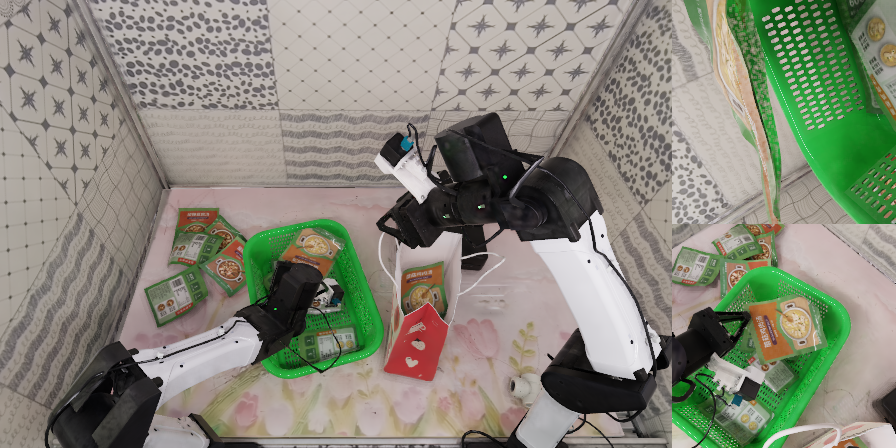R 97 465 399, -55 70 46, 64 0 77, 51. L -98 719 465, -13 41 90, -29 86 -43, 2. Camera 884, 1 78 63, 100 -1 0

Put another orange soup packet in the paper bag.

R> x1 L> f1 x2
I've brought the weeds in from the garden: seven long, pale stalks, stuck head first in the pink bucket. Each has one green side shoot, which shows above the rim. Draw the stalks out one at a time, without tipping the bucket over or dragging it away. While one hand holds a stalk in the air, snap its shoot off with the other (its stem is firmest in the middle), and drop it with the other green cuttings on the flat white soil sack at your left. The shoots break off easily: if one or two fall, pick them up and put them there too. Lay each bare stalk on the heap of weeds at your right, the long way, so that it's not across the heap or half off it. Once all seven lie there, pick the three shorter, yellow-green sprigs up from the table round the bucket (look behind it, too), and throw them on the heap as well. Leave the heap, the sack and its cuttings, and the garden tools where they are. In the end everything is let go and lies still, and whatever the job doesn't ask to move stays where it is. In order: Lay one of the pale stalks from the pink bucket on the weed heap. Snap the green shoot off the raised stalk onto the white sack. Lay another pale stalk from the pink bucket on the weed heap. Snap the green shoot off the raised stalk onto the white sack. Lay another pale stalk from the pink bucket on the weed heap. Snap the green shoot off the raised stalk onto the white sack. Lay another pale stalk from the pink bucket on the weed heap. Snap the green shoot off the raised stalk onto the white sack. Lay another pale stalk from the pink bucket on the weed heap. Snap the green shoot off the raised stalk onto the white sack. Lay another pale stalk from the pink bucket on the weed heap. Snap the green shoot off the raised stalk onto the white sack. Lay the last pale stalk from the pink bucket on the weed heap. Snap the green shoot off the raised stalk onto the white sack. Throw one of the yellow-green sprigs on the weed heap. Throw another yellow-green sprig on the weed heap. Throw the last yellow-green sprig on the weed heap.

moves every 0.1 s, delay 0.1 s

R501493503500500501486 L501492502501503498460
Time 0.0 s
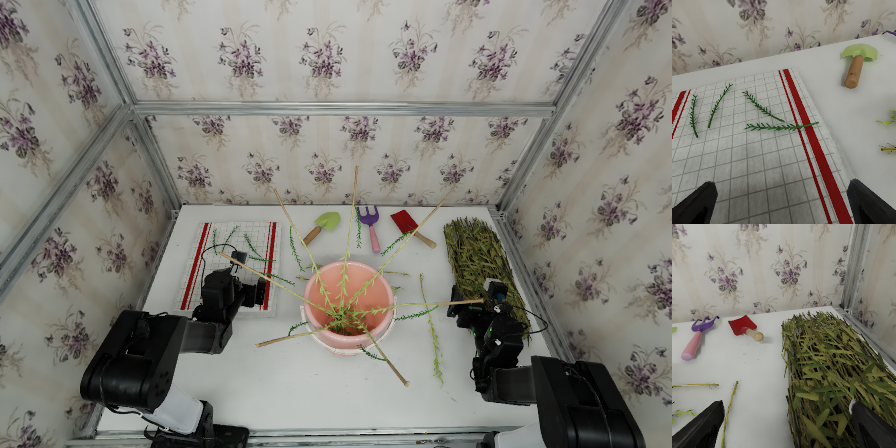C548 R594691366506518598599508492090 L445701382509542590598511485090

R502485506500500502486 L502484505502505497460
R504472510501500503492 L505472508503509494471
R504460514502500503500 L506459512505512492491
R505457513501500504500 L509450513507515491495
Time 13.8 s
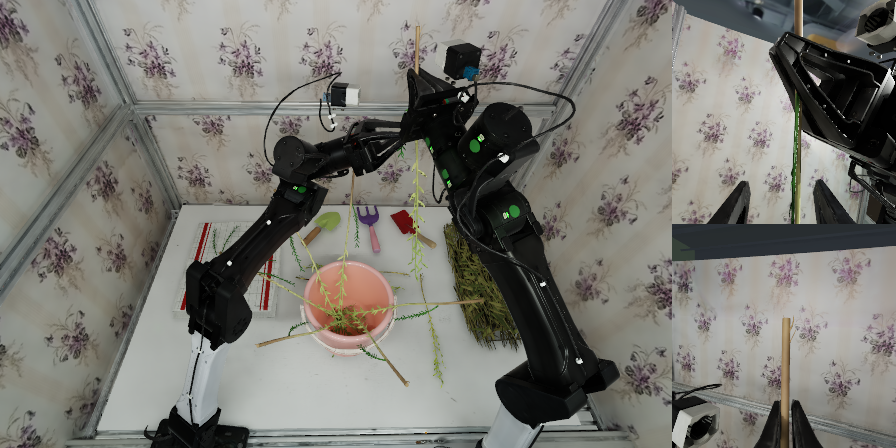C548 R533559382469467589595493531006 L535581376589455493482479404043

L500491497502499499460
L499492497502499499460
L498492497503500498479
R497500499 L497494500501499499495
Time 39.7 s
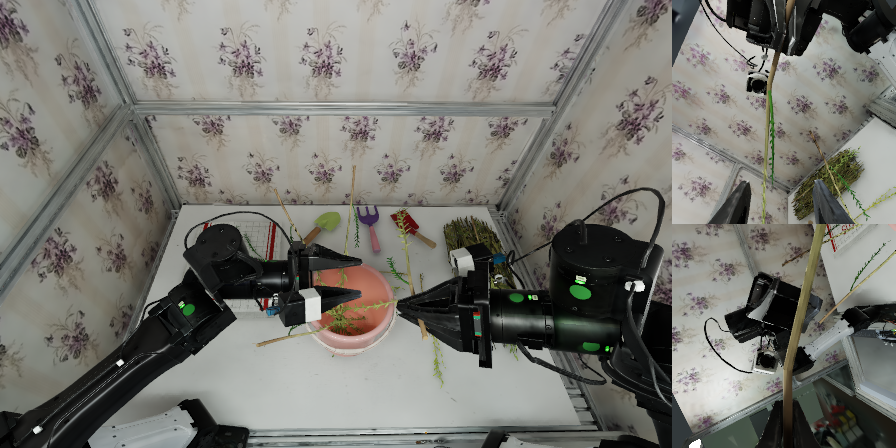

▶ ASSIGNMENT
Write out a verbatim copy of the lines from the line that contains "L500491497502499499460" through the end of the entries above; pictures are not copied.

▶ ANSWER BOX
L500491497502499499460
L499492497502499499460
L498492497503500498479
R497500499 L497494500501499499495
Time 39.7 s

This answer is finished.